This guide will explore those factors so you can make the most informed decision. After all, having a cell tower on your property may probably last decades.
If you are a landowner looking to have a cell tower built on your property, perhaps you may want to consider a cell tower lease.
Whatever the case may be, it is essential to know what determines cell tower lease rates and the implications involved with a cell tower lease buyout.
What determines Cell Tower rental rates?
Property owners who are new to negotiations will generally have the perspective that cell towers and properties are the same. After all, both take into account it’s quality, size, location, and competition; however, this is where the comparison ends.
There are additional elements to a cell tower such as technology, legality, cell tower placement and wireless carrier interest. A cell tower site is only a single component of a cellular network which is responsible for providing to a large area of mobile customers.

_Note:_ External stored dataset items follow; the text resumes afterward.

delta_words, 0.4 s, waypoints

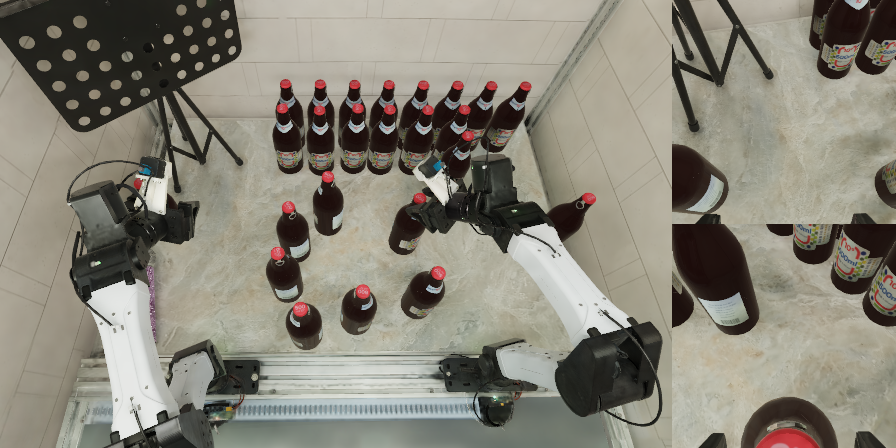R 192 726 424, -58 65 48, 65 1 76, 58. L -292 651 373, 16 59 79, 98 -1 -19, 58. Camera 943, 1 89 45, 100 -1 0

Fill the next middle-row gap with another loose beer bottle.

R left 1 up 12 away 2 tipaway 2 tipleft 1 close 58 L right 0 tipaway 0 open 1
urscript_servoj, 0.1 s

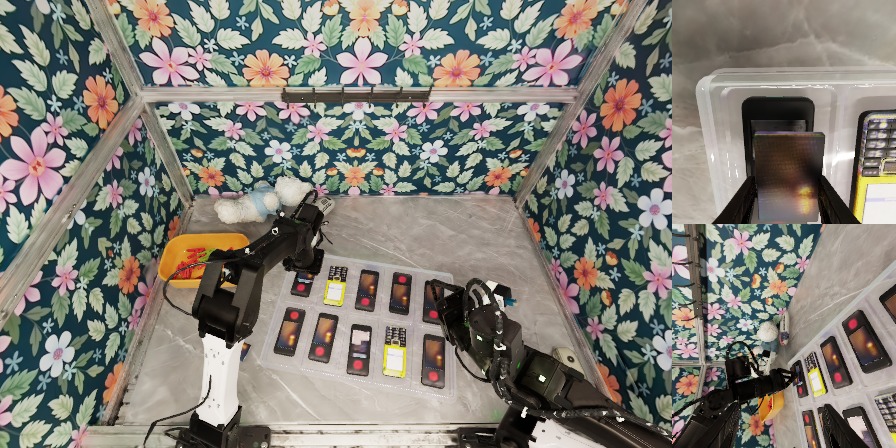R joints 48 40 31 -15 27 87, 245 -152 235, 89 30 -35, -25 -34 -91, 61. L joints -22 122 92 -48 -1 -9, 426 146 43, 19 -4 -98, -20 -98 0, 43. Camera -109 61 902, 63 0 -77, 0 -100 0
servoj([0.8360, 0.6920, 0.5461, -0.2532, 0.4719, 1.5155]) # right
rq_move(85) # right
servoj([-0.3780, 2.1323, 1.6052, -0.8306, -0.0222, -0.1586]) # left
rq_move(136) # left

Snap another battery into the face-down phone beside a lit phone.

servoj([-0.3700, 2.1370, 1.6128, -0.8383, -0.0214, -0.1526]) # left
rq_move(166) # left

The type of cell tower and location will inevitably play a significant role in determining its rent. Rooftop cell sites will on average pay more than raw land sites as the construction of cell tower is not required. Rooftop sites will save on material and labour costs as towers do not need to be built and maintained. Other costs include FAA lighting, liabilities, insurance and many more.
Locations for Rooftop sites will generally be in metropolitan areas. Wireless carriers in a city, for example, will have many tall buildings to select from, which is preferable for better coverage.
Raw site locations like the city outskirts will generally provider lower cell tower rental rates than their rooftop counterparts. Due to the smaller population living in the area, supply and demand for cellular coverage will be lower. With less coverage needed, it will probably not be a top priority location for cell tower companies.
The general duration of a lease will begin with a term of 5 years. Should a landowner decide to renew the contract once the term expires, an extension can be made with another five years. When continuing this process of adding five-year extensions, it will eventually stop at 30 years. However, you can also agree to a duration of 30 years in one term at the beginning of a lease.
It is essential to know while you will receive income over this period there are important factors to consider.
Technology is always changing at a rapid speed, and cell tower technology is no exception. As time goes on, it’s possible that your cell tower could lose financial value, or at the very worst be made redundant to cell wave carriers.
Other reasons that could devalue your cell tower is the rate of supply and demand in the area and new governing policies. Inflation rates may also change substantially over a 30 year period which decreases your rental income over time.
Contract pitfalls and Cell Tower Lease Buyouts
When negotiating with wireless carriers and tower owners, you will undoubtedly encounter potential pitfalls which can be easily overlooked. For example, there may be a clause in the contract which states that wireless carriers can leave the contract prematurely and with short notice.
Once they exit the contract, they may also be allowed to leave their unwanted belongings such as fencing, conduits and other pieces of unwanted equipment. Potential obstructions and visual eyesores may devalue the price of the property.
A more severe pitfall property owners fail to anticipate is ‘The Right of First Refusal’ (ROFR) clause.
The ROFR allows the cell tower owner or wireless to match or exceed offers made for a landowners property or cell tower lease agreement from interested third-parties. Basically put, if an owner wishes to sell their property or lease, they have to offer it to the cell tower owner or wireless carrier first.
When a landlord plans to sell, allowing this clause in the contract will devalue the lease agreement. A lease buyout company will initially review the contract to see if the ROFR exists, so they know if the tower owner will be informed and allowed match the offer.
Cell tower owners or wireless carriers don’t have to bid with lease buyout companies as they can simply wait for the final proposal and choose to match it.
Unfortunately for most property owners during negotiations, the removal of a ROFR is unlikely. Cell tower companies and wireless carriers will insist on keeping it in the contract. Landlords with unique and more valuable cell tower locations, however, will more negotiation power.
If there is an agreement for a ROFR, it is imperative that it only applies to the sale of the lease and not the sale of the actual property. Tower companies may try to include a clause that introduces a set of different terms and conditions that doesn’t have to match the current offer presented.
This clause may state that they can purchase your property on a square foot basis. A square foot basis price will have an entirely different value than a potentially much higher offer that was previously given.